Silvia Matos, Coordenadora do Boletim Macro IBRE. (Foto: Divulgação)
O Boletim Macro IBRE de julho, divulgado nesta segunda-feira (21/7), aponta que, mesmo diante da tendência de desaceleração da atividade observada no segundo trimestre e do risco extra de choques negativos provocados pela guerra tarifária de Trump – com anúncio de aumento das tarifas de importação de produtos brasileiros para 50%, a vigorar a partir de 1º de agosto –, o desempenho recente da economia brasileira apresenta sinais ambíguos, contrabalanceado por um mercado de trabalho ainda robusto e uma política fiscal estimulativa, com “ausência de reformas estruturais dos gastos” e aumento da concessão de crédito subsidiado. Ao jornal Valor Econômico (acesso restrito a assinantes do jornal), Matos afirmou que a projeção inicial para o terceiro trimestre é de estabilidade, em que a inflação terá destaque no radar, tanto no Brasil quanto nos Estados Unidos.

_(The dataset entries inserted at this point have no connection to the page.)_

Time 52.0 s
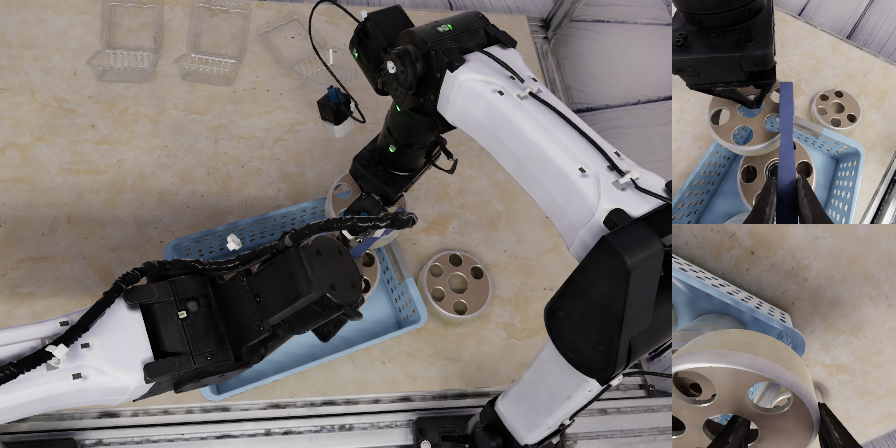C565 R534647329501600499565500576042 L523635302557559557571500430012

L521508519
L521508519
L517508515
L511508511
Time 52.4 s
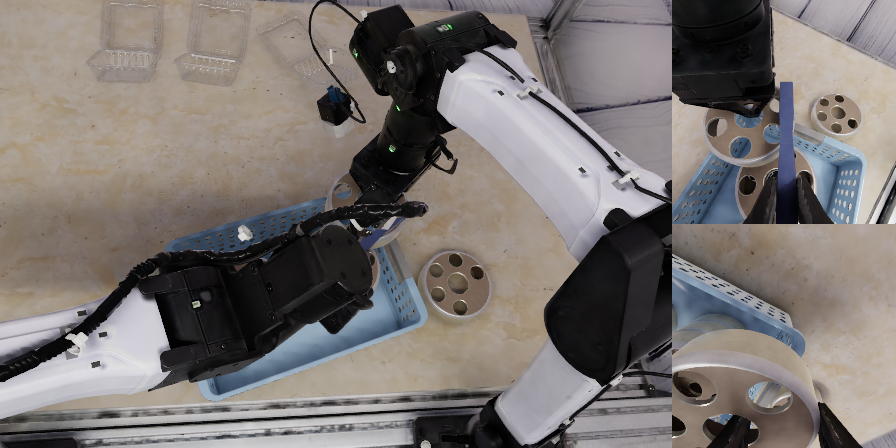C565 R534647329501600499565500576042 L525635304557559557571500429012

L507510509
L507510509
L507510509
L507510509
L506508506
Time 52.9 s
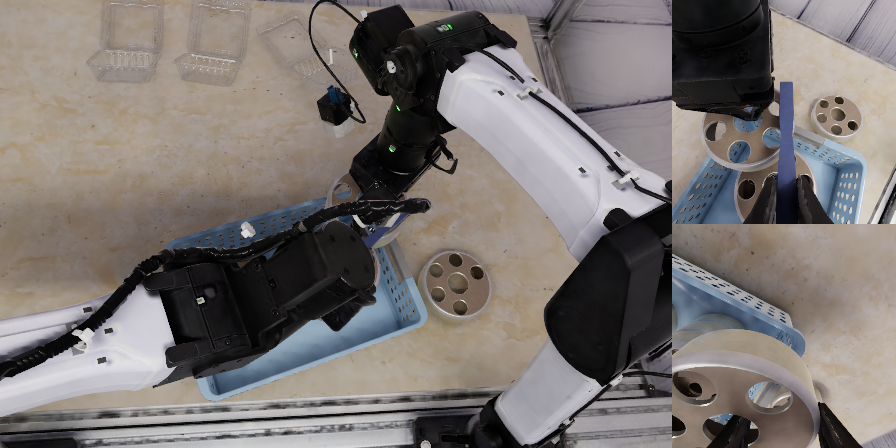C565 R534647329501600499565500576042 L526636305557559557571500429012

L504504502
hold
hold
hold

No Brasil, os pesquisadores André Braz e Matheus Dias destacam que, apesar de sinais de estabilidade de preços quando observada a evolução do índice oficial em 12 meses, trata-se ainda de uma inflação disseminada – com 58% dos produtos e serviços da cesta das famílias com variações acima da meta de 3%, e 45% superando o teto de 4,5%. Além disso, destacam que o novo pacote tarifário dos EUA “reacendeu temores de desvalorização cambial e alta nos preços de comodities, como trigo e combustíveis”, persistindo o risco de uma inflação “importada”. O resultado, como destaca José Júlio Senna, é de uma mudança de ciclo de político monetária, para corte de juros, ainda longe do radar.

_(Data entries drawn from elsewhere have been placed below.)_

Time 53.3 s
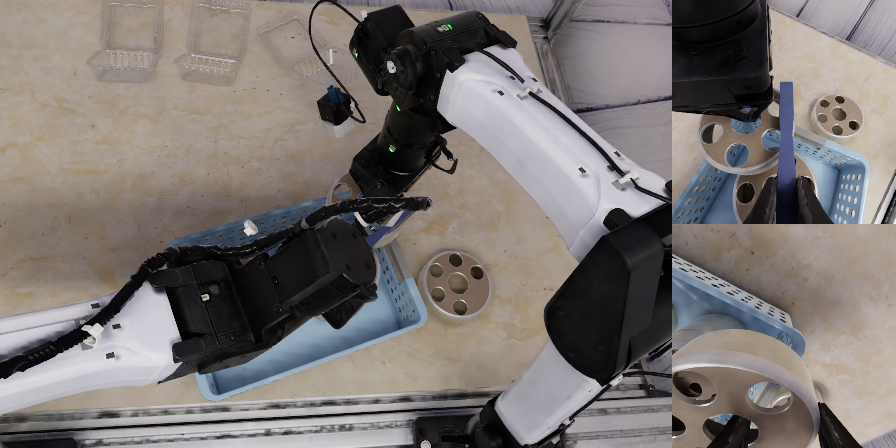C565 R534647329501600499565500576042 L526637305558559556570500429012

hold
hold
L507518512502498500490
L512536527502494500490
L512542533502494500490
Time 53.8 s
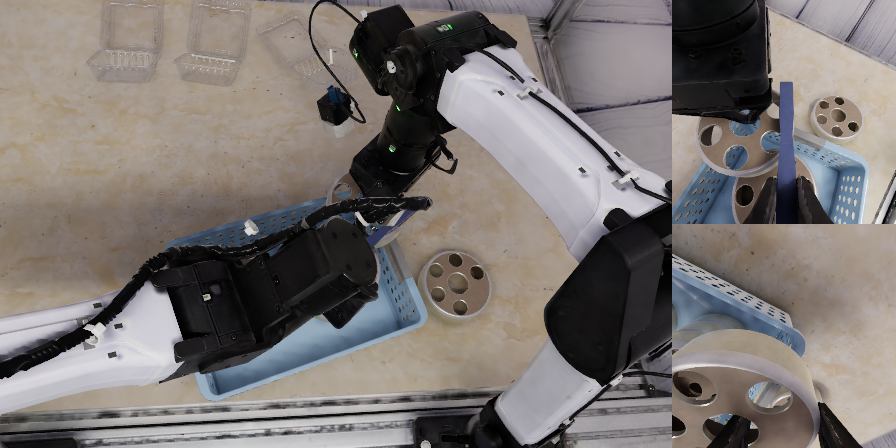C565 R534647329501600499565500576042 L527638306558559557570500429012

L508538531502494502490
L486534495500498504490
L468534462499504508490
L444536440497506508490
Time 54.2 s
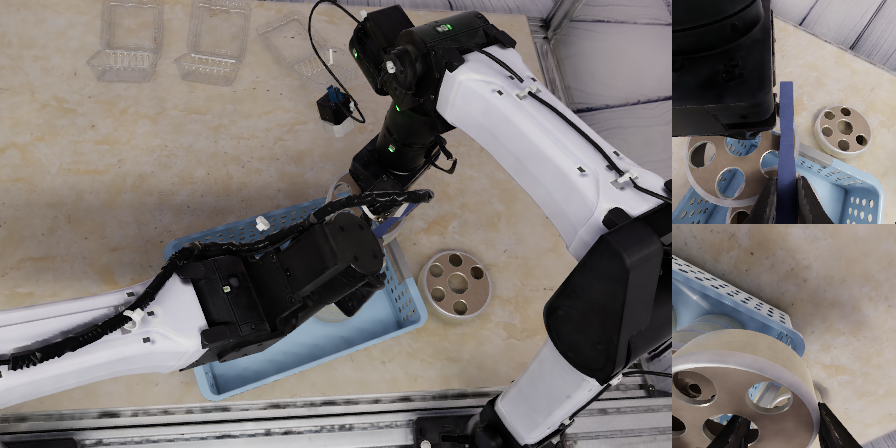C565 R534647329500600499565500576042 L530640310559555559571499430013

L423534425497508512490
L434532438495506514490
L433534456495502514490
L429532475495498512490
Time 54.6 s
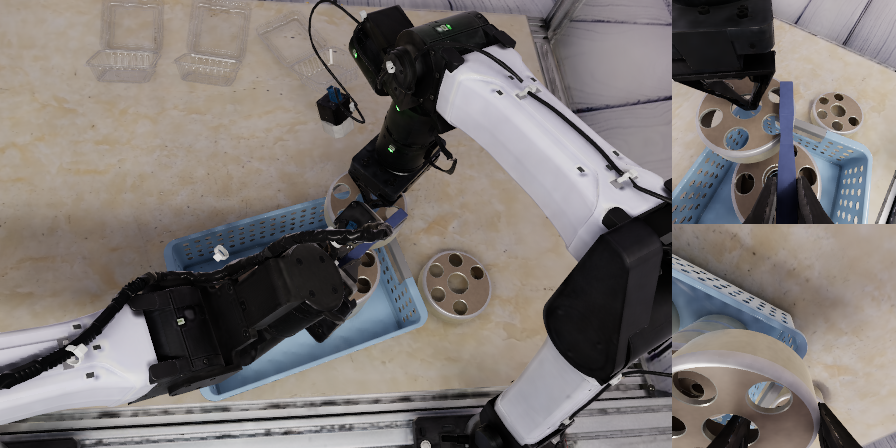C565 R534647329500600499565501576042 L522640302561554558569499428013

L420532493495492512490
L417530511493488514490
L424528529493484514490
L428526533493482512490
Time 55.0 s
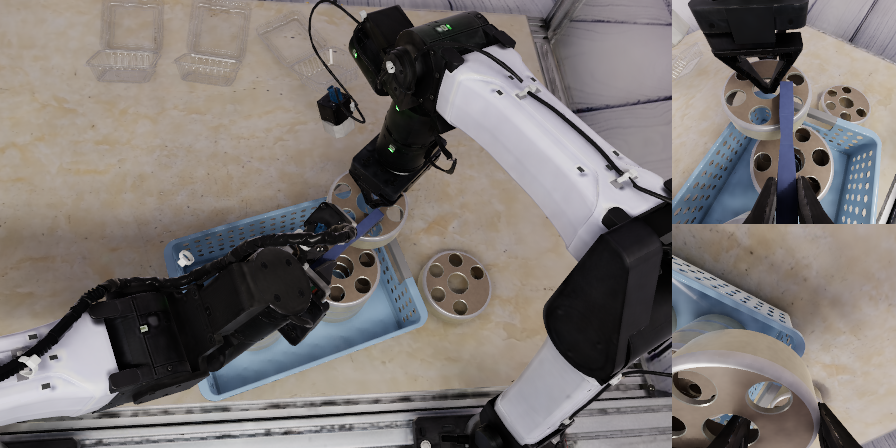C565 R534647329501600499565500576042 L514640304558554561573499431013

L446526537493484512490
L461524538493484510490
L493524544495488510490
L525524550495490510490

No caso dos Estados Unidos, além de um aumento da percepção de risco dos ativos americanos desde a aprovação do pacote fiscal de Trump, corroborando “um cenário de aumento de déficit e da dívida pública”, como destacado no Boletim, o aumento das tarifas de importação para vários países sinaliza um cenário com mais inflação. Ainda que a estratégia de Trump implique negociações e alguma redução dos níveis tarifários anunciados, a tendência é de que as tarifas fiquem em patamares mais elevados – o que, no caso das importações brasileiras, têm efeito direto e indireto. Matos destaca dados do Icomex de julho que mostram que, além de chegarem no bolso do consumidor americano – consumidor de suco de laranja, carnes e café brasileiros – a sobretaxação de Trump afeta também multinacionais dos EUA com operação no Brasil, que encaminham bens intermediários daqui para os EUA. Espera-se que esse grupo se una aos exportadores brasileiros nas negociações. “Essa pressão, se ocorrer, pode chegar no momento em que o efeito das tarifas anunciadas no começo do ano começa a aparecer na inflação americana”, disse Matos ao Valor, citando altas já identificadas em eletrodomésticos, roupas, calçados e brinquedos.

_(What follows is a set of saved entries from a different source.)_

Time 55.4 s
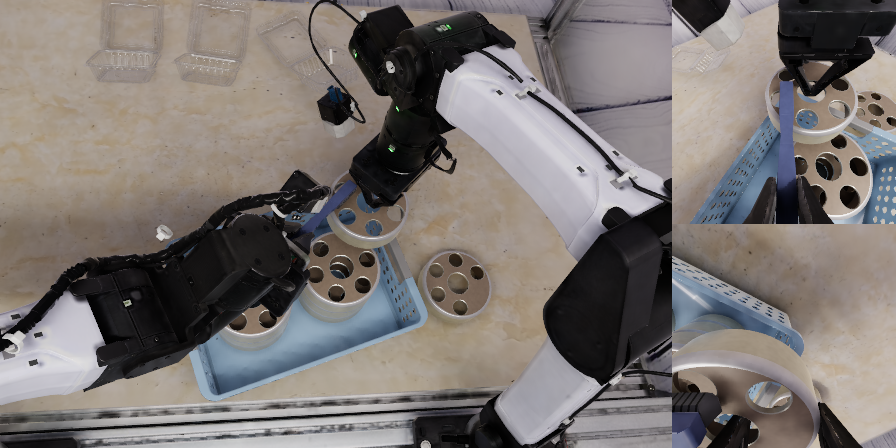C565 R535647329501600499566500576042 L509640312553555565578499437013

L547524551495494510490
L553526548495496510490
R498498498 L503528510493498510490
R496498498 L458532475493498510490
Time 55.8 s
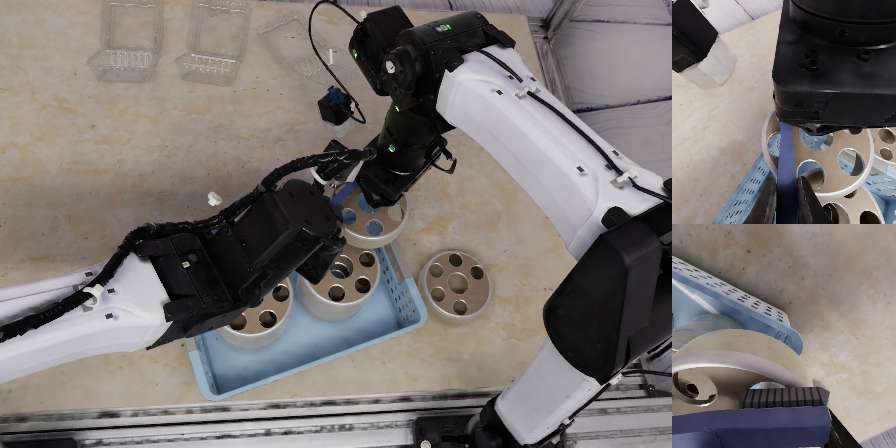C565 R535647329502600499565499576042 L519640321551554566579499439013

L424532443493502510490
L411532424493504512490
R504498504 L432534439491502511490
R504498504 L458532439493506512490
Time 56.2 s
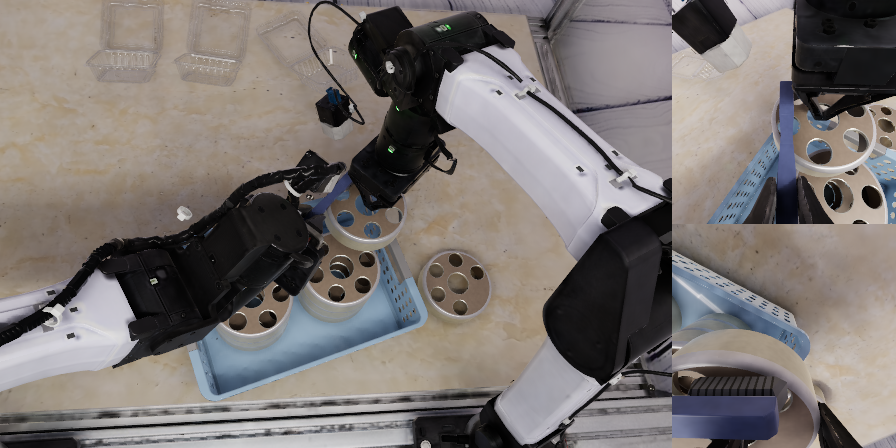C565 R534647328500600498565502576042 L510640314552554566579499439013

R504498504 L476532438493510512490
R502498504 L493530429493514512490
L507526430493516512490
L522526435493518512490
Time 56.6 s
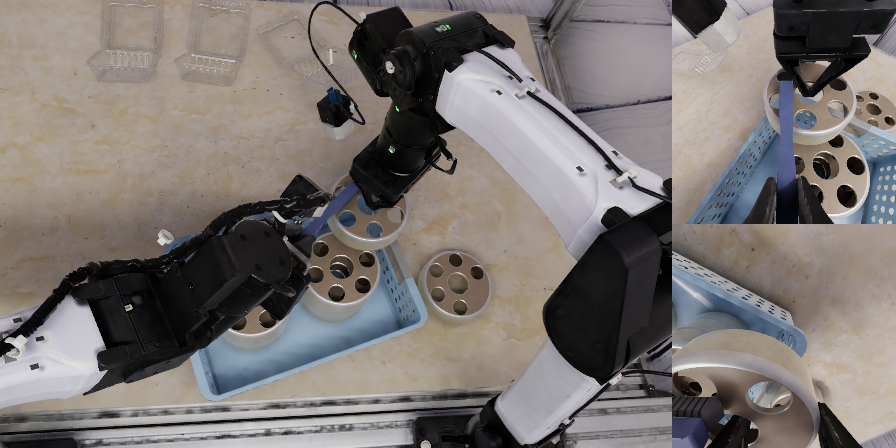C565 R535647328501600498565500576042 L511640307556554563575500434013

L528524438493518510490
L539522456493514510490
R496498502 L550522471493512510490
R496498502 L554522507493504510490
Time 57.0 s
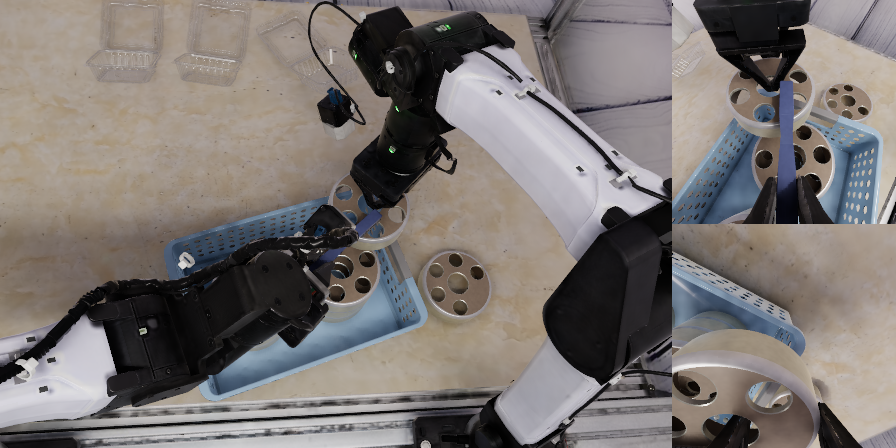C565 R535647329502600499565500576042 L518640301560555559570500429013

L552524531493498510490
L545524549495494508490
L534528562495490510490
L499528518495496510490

No campo doméstico, a pesquisadora do IBRE ressalta que, além do impacto que a política comercial dos EUA pode ter na atividade no Brasil e no mundo, ainda será preciso observar a possibilidade de esta suscitar uma resposta fiscal do governo para compensar setores exportadores prejudicados, o que pode tornar as perspectivas de uma correção no campo dos gastos para equilibrar as contas públicas ainda mais negativas.